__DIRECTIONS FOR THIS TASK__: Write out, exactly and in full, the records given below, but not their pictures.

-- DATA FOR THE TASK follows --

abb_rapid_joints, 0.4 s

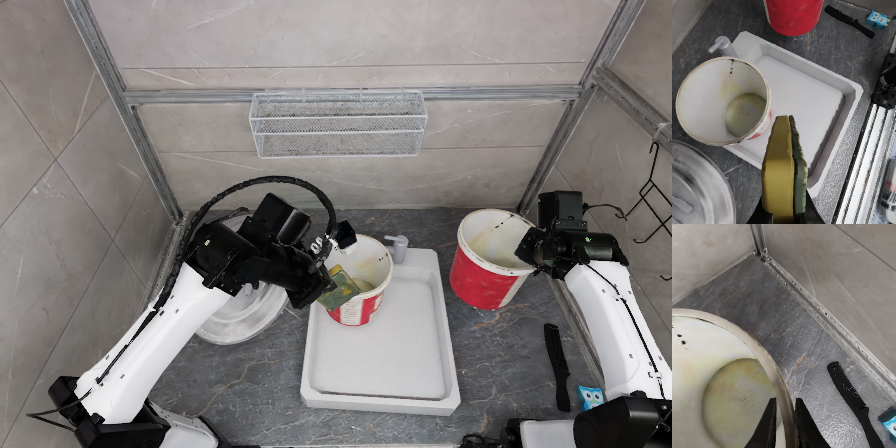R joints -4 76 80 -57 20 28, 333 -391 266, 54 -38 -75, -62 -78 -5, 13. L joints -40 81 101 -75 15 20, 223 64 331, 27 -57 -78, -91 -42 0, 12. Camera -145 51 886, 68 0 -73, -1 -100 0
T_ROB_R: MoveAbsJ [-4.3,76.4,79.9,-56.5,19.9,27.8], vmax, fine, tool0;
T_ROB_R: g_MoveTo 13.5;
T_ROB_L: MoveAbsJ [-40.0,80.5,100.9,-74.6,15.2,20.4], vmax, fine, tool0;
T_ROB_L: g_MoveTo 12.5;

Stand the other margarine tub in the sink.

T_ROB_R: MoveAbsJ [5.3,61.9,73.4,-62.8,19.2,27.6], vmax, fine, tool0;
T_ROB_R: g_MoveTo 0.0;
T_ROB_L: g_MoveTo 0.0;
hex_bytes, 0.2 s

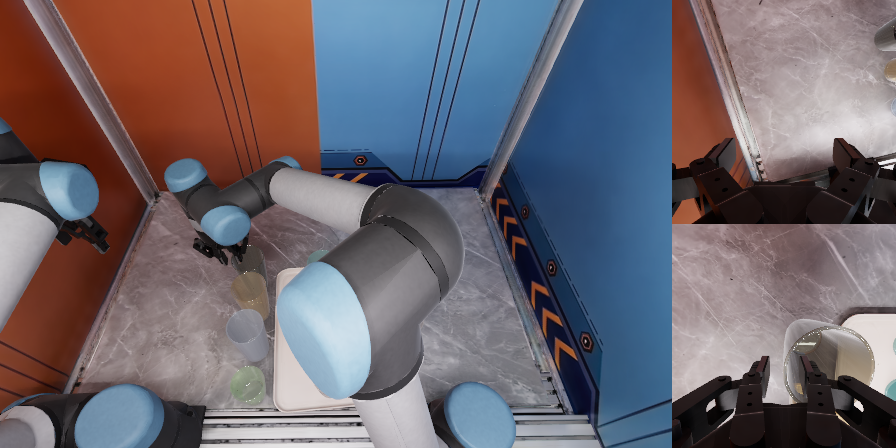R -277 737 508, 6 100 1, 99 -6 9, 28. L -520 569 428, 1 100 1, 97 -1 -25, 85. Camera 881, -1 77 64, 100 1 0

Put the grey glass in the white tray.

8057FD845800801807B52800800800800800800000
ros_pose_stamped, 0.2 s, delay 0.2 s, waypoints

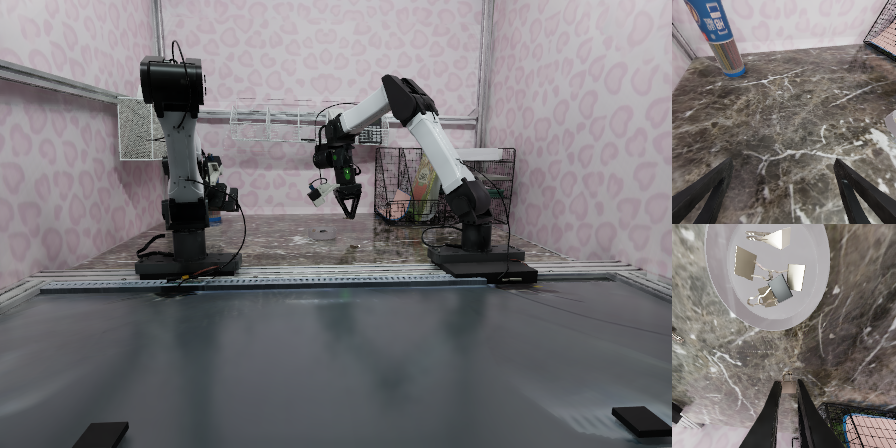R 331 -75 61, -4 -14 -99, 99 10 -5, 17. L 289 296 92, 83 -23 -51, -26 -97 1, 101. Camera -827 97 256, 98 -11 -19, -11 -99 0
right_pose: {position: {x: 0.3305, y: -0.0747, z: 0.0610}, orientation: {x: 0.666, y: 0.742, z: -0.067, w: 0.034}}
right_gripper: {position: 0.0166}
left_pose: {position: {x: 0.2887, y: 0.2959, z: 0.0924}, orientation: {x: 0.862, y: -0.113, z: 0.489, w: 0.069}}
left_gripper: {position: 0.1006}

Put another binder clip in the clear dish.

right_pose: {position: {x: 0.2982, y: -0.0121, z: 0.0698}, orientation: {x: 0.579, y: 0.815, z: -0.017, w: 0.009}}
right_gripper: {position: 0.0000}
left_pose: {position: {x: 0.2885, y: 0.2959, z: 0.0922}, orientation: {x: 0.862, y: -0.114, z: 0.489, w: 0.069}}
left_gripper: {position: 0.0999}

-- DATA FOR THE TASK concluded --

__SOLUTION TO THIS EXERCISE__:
abb_rapid_joints, 0.4 s

R joints -4 76 80 -57 20 28, 333 -391 266, 54 -38 -75, -62 -78 -5, 13. L joints -40 81 101 -75 15 20, 223 64 331, 27 -57 -78, -91 -42 0, 12. Camera -145 51 886, 68 0 -73, -1 -100 0
T_ROB_R: MoveAbsJ [-4.3,76.4,79.9,-56.5,19.9,27.8], vmax, fine, tool0;
T_ROB_R: g_MoveTo 13.5;
T_ROB_L: MoveAbsJ [-40.0,80.5,100.9,-74.6,15.2,20.4], vmax, fine, tool0;
T_ROB_L: g_MoveTo 12.5;

Stand the other margarine tub in the sink.

T_ROB_R: MoveAbsJ [5.3,61.9,73.4,-62.8,19.2,27.6], vmax, fine, tool0;
T_ROB_R: g_MoveTo 0.0;
T_ROB_L: g_MoveTo 0.0;
hex_bytes, 0.2 s

R -277 737 508, 6 100 1, 99 -6 9, 28. L -520 569 428, 1 100 1, 97 -1 -25, 85. Camera 881, -1 77 64, 100 1 0

Put the grey glass in the white tray.

8057FD845800801807B52800800800800800800000
ros_pose_stamped, 0.2 s, delay 0.2 s, waypoints

R 331 -75 61, -4 -14 -99, 99 10 -5, 17. L 289 296 92, 83 -23 -51, -26 -97 1, 101. Camera -827 97 256, 98 -11 -19, -11 -99 0
right_pose: {position: {x: 0.3305, y: -0.0747, z: 0.0610}, orientation: {x: 0.666, y: 0.742, z: -0.067, w: 0.034}}
right_gripper: {position: 0.0166}
left_pose: {position: {x: 0.2887, y: 0.2959, z: 0.0924}, orientation: {x: 0.862, y: -0.113, z: 0.489, w: 0.069}}
left_gripper: {position: 0.1006}

Put another binder clip in the clear dish.

right_pose: {position: {x: 0.2982, y: -0.0121, z: 0.0698}, orientation: {x: 0.579, y: 0.815, z: -0.017, w: 0.009}}
right_gripper: {position: 0.0000}
left_pose: {position: {x: 0.2885, y: 0.2959, z: 0.0922}, orientation: {x: 0.862, y: -0.114, z: 0.489, w: 0.069}}
left_gripper: {position: 0.0999}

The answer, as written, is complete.